Le même soir, François Hollande tentait de convaincre ses concitoyens que le chômage, qui a augmenté dix-neuf mois de suite, refluerait enfin à la fin de l'année. Mais le bonheur d'Angela Merkel, cela se mérite. Pour le conserver, il faut persévérer dans l'effort. Sans attendre l'épiphanie, qui marque la rentrée politique allemande, le ministre des finances, Wolfgang Schäuble, a annoncé de nouvelles mesures d'économies.

Faire semblant

Rude partenaire pour François Hollande, qui espérait ne pas passer trop de temps en compagnie d'Angela Merkel. Angela Merkel est plus populaire que jamais, aimée par sept Allemands sur dix. Pour François Hollande il va donc falloir faire semblant de s'aimer avec la chancelière. Les ministères des Affaires étrangères français et allemand préparent un superbe bal des hypocrites à Berlin, les 21 et 22 janvier, pour le cinquantenaire du traité de l'Elysée. Les populations auront droit aux flonflons habituels : conseil des ministres franco-allemand, discours d'Angela Merkel et de François Hollande au Reichstag. Le clou des festivités sera un concert à la Philharmonie de Berlin. Et c'est tout.

L'écho médiatique de l'événement va révéler une envie de franco-allemand, mais les deux dirigeants n'ont prévu aucune initiative politique majeure. Au contraire, on ronge son frein des deux côtés du Rhin : les Allemands méprisent ces Français qui décrochent économiquement, les Français crient à la volonté de puissance germanique.
Les Allemands sont accusés de vouloir tuer Peugeot, de ne pas reconnaître la supériorité française dans les industries spatiales, météorologiques, etc. Angela Merkel est impériale, l'Allemagne un brin impérialiste, et la France sur le sentier inquiétant de la germanophobie.

Vu d'Allemagne

Se disputer pour mieux avancer

“Les disputes créent l’amitié”: la véritable force de la relation entre Berlin et Paris vient justement de leurs éternelles controverses, estime Die Welt am Sonntag.

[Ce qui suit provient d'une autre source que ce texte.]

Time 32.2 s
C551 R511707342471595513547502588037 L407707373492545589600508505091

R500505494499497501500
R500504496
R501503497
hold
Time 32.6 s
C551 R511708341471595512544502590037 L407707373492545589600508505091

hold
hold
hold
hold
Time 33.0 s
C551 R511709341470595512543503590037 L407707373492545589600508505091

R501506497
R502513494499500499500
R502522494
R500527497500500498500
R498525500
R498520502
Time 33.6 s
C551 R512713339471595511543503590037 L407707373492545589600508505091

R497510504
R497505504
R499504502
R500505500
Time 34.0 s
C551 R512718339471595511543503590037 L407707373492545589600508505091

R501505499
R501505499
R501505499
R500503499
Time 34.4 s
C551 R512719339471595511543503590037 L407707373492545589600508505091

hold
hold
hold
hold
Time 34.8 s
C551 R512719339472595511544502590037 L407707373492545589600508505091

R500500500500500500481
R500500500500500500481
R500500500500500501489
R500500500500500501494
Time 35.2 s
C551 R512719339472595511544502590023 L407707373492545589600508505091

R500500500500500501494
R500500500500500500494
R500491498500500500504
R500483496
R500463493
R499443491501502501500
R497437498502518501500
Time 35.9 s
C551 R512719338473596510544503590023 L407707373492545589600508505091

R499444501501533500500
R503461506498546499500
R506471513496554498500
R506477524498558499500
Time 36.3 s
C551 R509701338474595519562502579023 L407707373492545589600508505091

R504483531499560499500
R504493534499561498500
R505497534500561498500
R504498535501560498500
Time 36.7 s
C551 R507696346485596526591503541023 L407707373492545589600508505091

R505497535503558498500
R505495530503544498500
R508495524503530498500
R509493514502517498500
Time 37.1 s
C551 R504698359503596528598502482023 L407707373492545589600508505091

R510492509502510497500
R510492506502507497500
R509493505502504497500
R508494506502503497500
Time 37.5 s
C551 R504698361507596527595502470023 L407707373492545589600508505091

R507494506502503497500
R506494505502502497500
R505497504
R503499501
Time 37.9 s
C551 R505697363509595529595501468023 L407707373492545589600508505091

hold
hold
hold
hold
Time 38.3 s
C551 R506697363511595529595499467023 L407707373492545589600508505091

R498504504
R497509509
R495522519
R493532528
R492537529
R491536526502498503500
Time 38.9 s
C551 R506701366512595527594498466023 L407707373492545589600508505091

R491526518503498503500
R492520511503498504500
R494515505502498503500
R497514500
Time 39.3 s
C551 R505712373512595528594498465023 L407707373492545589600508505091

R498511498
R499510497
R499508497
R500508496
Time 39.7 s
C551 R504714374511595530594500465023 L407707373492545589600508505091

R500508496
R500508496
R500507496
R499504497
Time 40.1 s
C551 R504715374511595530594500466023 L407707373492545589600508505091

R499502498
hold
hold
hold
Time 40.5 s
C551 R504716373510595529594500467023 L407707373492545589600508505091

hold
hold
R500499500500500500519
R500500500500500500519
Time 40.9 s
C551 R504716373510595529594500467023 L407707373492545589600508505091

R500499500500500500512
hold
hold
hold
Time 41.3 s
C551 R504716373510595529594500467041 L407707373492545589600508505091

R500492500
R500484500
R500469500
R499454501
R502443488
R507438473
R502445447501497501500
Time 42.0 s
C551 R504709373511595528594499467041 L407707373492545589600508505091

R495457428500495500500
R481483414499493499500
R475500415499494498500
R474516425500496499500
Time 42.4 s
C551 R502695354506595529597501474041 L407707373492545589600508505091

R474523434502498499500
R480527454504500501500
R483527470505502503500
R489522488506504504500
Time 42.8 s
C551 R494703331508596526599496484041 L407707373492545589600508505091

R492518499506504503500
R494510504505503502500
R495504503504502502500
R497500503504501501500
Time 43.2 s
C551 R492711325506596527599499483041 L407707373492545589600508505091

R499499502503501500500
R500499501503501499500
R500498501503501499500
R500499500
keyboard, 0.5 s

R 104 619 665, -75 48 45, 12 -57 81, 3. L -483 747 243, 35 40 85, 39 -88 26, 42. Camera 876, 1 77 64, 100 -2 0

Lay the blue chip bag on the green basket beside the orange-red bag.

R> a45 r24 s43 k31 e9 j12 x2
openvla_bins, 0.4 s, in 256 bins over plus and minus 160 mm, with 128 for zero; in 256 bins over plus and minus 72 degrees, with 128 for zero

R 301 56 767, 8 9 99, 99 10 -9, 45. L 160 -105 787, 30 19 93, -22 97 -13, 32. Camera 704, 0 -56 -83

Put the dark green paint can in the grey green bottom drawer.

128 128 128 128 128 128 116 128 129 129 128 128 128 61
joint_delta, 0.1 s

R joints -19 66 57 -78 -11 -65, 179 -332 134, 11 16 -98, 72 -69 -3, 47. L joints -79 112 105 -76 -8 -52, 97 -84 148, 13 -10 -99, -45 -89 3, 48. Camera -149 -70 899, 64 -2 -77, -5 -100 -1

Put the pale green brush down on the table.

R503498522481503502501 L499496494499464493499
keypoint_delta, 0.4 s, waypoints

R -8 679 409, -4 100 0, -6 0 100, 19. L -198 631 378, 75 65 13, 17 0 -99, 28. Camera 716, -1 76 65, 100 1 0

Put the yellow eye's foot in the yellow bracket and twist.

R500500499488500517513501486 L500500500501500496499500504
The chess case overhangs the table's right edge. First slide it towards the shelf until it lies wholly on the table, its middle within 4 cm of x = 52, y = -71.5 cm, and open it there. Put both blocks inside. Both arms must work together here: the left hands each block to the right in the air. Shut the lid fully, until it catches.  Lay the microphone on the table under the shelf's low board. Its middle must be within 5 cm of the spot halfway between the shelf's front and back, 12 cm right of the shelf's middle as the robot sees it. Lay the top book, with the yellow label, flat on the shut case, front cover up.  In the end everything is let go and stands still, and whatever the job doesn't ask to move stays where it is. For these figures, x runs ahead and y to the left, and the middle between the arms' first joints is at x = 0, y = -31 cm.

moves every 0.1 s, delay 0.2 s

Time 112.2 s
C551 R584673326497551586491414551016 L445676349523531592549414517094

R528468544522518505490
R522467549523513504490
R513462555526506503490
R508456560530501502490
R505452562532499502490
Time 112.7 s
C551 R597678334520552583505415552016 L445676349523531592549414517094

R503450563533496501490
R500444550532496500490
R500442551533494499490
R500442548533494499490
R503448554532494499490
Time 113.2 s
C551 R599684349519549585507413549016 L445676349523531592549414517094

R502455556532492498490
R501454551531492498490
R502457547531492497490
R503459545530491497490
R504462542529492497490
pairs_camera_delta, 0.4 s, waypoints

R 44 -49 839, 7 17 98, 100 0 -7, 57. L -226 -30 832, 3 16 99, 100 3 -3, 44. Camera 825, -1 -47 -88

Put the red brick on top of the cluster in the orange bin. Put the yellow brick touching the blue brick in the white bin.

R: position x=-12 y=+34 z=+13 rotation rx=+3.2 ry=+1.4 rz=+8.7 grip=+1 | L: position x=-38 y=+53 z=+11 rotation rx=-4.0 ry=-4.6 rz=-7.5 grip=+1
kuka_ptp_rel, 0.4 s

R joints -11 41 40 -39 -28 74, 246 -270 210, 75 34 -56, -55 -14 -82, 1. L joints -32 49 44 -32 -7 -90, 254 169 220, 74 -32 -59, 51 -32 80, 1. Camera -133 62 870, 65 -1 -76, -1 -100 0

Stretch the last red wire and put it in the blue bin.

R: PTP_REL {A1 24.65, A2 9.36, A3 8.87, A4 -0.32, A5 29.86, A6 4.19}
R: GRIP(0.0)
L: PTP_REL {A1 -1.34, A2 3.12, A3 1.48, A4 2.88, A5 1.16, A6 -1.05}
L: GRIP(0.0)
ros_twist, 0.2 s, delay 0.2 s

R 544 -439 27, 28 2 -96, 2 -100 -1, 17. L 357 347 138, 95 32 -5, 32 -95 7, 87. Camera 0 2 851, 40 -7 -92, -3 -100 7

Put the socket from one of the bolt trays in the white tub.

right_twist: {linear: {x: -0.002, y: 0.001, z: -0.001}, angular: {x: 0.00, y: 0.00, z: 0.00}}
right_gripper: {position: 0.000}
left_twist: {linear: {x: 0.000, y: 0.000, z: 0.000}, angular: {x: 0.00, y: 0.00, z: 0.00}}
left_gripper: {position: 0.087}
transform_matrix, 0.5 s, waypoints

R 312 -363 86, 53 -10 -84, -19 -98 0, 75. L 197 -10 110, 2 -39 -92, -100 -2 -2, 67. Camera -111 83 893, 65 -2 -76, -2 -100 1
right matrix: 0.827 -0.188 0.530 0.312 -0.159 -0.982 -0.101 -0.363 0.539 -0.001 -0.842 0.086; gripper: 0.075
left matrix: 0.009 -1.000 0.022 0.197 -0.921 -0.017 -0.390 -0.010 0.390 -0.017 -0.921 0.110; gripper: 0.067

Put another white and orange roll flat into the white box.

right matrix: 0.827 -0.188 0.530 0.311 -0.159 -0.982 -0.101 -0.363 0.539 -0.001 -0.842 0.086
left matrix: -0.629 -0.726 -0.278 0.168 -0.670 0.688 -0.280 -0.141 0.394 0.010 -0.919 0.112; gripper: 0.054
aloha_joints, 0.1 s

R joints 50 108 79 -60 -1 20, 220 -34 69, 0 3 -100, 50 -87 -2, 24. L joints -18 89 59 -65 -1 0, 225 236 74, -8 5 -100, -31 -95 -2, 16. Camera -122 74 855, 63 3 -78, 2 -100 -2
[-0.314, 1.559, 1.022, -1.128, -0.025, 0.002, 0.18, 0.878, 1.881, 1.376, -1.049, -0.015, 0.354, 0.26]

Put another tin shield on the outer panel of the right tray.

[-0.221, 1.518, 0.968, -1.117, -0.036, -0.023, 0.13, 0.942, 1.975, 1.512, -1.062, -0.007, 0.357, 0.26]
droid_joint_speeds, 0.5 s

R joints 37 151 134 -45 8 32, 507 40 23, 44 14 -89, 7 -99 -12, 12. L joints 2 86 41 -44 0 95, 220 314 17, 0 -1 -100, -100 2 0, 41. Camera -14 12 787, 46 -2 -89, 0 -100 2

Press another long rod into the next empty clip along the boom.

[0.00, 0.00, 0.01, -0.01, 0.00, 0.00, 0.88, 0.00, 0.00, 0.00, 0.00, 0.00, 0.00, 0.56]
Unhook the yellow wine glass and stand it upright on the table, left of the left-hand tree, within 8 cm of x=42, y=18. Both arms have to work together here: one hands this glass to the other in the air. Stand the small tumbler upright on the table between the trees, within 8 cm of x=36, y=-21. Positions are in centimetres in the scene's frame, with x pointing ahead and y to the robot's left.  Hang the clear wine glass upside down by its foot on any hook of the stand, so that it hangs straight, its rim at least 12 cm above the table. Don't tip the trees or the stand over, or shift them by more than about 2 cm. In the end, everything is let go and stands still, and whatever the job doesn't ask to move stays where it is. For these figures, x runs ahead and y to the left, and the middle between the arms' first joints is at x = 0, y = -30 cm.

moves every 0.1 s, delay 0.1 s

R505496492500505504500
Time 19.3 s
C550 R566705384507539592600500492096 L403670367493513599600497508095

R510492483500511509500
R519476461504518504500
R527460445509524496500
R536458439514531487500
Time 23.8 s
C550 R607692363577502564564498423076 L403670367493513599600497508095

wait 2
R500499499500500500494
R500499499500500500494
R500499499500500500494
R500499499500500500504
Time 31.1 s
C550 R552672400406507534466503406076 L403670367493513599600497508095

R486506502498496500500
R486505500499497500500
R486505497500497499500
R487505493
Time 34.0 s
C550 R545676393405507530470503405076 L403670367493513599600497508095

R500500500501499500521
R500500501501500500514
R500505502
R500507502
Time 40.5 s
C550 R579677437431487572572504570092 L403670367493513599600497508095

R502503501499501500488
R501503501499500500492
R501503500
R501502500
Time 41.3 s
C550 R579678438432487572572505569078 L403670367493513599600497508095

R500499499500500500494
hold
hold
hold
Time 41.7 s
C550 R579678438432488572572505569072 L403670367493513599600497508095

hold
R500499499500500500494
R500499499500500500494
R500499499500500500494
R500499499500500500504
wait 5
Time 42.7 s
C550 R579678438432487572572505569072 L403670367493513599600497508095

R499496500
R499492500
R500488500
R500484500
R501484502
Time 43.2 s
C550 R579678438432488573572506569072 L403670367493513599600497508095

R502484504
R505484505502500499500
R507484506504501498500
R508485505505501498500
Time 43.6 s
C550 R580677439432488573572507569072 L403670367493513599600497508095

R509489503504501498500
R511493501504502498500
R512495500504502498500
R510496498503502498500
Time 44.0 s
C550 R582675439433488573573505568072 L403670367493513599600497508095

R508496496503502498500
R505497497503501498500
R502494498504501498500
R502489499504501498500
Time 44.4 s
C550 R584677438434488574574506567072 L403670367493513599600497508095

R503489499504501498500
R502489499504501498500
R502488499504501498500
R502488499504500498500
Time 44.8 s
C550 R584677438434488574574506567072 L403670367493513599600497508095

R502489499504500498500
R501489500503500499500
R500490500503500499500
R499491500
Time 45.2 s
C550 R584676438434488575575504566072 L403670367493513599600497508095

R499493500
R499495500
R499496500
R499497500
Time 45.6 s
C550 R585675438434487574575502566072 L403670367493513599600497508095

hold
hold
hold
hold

Certes, constate l'édition dominicale de la Welt, tout oppose les Français et Allemands. Les premiers voient leur relation de “couple” comme celui que forme Marianne, beauté aux seins nus assoiffée de liberté, avec Bismarck, moustachu botté et virtuose du pouvoir. Les seconds préfèrent la métaphore technique du “moteur franco-allemand”. Mais cela finit par être un atout :

L’unité seule n’est pas un garant pour faire avancer l’Europe. [...] Adenauer et de Gaulle se disputaient éternellement sur la relation avec l’Amérique et l’autonomie de l’Europe ; Kohl et Mitterrand sur la réunification et l’euro. Il y avait toujours des tensions, ça fusait dans tous les sens ; mais au final, on trouvait un compromis qui faisait avancer l’Europe.

C’est dans cet esprit, souligne la Welt am Sonntag, que le traité de l’Elysée a voulu qu’un maximum des citoyens apprennent la langue de l’autre et entretiennent des contacts permanents à tous les niveaux.

Ainsi s’est développé un réseau unique en Europe où personne ne doit renoncer à son identité. Et ceci explique également pourquoi la France et l’Allemagne conservent aujourd’hui le rôle de leaders en Europe. Il ne forment pas une association bilatérale exclusive. Il se disputent plutôt de manière exemplaire les grands conflits de l’Union — et y intègrent ainsi les autres.